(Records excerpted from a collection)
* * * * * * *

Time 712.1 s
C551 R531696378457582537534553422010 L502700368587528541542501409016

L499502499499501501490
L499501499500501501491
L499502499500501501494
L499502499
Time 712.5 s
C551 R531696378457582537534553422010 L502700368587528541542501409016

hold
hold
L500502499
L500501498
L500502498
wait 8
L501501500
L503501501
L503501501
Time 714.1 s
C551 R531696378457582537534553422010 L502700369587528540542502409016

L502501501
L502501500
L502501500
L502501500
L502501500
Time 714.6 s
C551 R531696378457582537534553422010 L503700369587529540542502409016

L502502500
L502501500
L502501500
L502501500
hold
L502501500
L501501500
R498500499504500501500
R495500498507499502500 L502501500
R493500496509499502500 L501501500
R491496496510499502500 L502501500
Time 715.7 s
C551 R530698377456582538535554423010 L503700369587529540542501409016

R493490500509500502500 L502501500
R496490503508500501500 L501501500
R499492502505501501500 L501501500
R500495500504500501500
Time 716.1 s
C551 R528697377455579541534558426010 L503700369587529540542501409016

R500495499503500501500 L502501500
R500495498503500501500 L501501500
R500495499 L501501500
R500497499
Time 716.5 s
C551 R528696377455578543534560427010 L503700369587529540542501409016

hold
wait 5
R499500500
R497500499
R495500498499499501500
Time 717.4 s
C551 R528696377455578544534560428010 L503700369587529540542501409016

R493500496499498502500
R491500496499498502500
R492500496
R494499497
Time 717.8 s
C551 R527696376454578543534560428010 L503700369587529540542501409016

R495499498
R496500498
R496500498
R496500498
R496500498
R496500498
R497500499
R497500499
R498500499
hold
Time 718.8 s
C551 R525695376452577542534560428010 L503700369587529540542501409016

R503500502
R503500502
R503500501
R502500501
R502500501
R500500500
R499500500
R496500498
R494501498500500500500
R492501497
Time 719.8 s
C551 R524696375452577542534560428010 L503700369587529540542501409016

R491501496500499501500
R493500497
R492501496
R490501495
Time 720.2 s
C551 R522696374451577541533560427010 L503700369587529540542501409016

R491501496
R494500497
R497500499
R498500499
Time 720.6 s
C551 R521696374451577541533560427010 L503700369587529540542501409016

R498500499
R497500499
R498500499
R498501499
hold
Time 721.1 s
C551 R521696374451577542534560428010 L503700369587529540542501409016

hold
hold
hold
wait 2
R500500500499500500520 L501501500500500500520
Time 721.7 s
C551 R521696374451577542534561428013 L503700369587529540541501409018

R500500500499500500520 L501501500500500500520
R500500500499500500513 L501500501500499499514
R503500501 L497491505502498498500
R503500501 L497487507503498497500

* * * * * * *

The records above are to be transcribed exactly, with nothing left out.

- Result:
Time 712.1 s
C551 R531696378457582537534553422010 L502700368587528541542501409016

L499502499499501501490
L499501499500501501491
L499502499500501501494
L499502499
Time 712.5 s
C551 R531696378457582537534553422010 L502700368587528541542501409016

hold
hold
L500502499
L500501498
L500502498
wait 8
L501501500
L503501501
L503501501
Time 714.1 s
C551 R531696378457582537534553422010 L502700369587528540542502409016

L502501501
L502501500
L502501500
L502501500
L502501500
Time 714.6 s
C551 R531696378457582537534553422010 L503700369587529540542502409016

L502502500
L502501500
L502501500
L502501500
hold
L502501500
L501501500
R498500499504500501500
R495500498507499502500 L502501500
R493500496509499502500 L501501500
R491496496510499502500 L502501500
Time 715.7 s
C551 R530698377456582538535554423010 L503700369587529540542501409016

R493490500509500502500 L502501500
R496490503508500501500 L501501500
R499492502505501501500 L501501500
R500495500504500501500
Time 716.1 s
C551 R528697377455579541534558426010 L503700369587529540542501409016

R500495499503500501500 L502501500
R500495498503500501500 L501501500
R500495499 L501501500
R500497499
Time 716.5 s
C551 R528696377455578543534560427010 L503700369587529540542501409016

hold
wait 5
R499500500
R497500499
R495500498499499501500
Time 717.4 s
C551 R528696377455578544534560428010 L503700369587529540542501409016

R493500496499498502500
R491500496499498502500
R492500496
R494499497
Time 717.8 s
C551 R527696376454578543534560428010 L503700369587529540542501409016

R495499498
R496500498
R496500498
R496500498
R496500498
R496500498
R497500499
R497500499
R498500499
hold
Time 718.8 s
C551 R525695376452577542534560428010 L503700369587529540542501409016

R503500502
R503500502
R503500501
R502500501
R502500501
R500500500
R499500500
R496500498
R494501498500500500500
R492501497
Time 719.8 s
C551 R524696375452577542534560428010 L503700369587529540542501409016

R491501496500499501500
R493500497
R492501496
R490501495
Time 720.2 s
C551 R522696374451577541533560427010 L503700369587529540542501409016

R491501496
R494500497
R497500499
R498500499
Time 720.6 s
C551 R521696374451577541533560427010 L503700369587529540542501409016

R498500499
R497500499
R498500499
R498501499
hold
Time 721.1 s
C551 R521696374451577542534560428010 L503700369587529540542501409016

hold
hold
hold
wait 2
R500500500499500500520 L501501500500500500520
Time 721.7 s
C551 R521696374451577542534561428013 L503700369587529540541501409018

R500500500499500500520 L501501500500500500520
R500500500499500500513 L501500501500499499514
R503500501 L497491505502498498500
R503500501 L497487507503498497500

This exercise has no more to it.